- Occupation: Disc jockey
- Labels: M Theory
- Website: http://www.jonathanlisle.co.uk/

= Jonathan Lisle =

British DJ

Jonathan Lisle (September 1974 - 23 December 2025) was a British DJ. After being "discovered" by John Digweed in 2001, he became the primary talent-spotter for Digweed and Bedrock Records. He played regularly at Bedrock in London and has toured throughout Europe, North and South America, Asia and Australia. He was voted one of the World's Top 100 DJs by DJ Magazine readers in 2003. He also used to run his own label, M Theory, which was responsible for releases from artists such as Luke Chable. Lisle originally strongly preferred vinyl to digital media before shifting primarily to CDs. His most well known work is his compilation OS 0.2 on Bedrock Records. Lisle mixed OS 0.2 using only the Denon DN-S5000 CD turntables. During most of OS_0.2 there are three tracks playing at the same time - and sometimes 5. His DJing work, including OS_0.2, is known for its intricate layering and phasing.
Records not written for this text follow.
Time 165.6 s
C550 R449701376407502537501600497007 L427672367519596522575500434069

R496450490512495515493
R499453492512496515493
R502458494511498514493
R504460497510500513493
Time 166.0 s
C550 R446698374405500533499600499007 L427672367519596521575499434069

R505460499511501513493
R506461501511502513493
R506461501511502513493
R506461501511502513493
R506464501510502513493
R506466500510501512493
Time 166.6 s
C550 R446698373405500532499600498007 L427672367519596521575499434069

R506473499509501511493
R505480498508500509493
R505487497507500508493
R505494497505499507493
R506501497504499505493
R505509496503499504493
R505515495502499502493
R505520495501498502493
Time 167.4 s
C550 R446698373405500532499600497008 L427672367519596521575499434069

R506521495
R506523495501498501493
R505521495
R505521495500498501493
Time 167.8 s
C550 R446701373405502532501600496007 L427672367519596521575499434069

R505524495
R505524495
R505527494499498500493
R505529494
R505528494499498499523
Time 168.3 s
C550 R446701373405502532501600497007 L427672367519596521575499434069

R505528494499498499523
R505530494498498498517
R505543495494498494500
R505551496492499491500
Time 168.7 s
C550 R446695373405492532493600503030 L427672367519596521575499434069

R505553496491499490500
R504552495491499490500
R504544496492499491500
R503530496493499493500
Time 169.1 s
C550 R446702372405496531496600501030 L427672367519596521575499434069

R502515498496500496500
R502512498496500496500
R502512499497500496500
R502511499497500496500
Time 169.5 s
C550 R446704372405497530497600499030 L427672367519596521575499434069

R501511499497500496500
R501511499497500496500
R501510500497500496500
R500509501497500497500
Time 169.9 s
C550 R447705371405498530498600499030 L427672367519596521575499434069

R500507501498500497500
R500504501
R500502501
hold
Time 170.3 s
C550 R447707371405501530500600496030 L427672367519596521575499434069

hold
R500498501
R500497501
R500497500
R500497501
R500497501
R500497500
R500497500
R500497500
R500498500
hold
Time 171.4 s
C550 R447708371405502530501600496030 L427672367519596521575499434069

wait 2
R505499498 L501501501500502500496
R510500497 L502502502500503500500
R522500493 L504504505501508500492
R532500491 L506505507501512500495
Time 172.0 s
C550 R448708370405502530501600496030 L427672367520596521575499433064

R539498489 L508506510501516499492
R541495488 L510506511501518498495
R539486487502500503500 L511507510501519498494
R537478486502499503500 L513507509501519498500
Lisle gave up DJing in 2007 to focus on his legal career. He was a corporate partner in the London office of international law firm DLA Piper and became Consultant to the CEO Gerald Metals. He continued to produce music in his spare time and released two EPs on Tokyo label Park Music Limited.

He graduated from Trinity College, Cambridge in 1996 with a First Class degree in law.

Lisle died of heart failure on 23 December 2025 at the age of 51.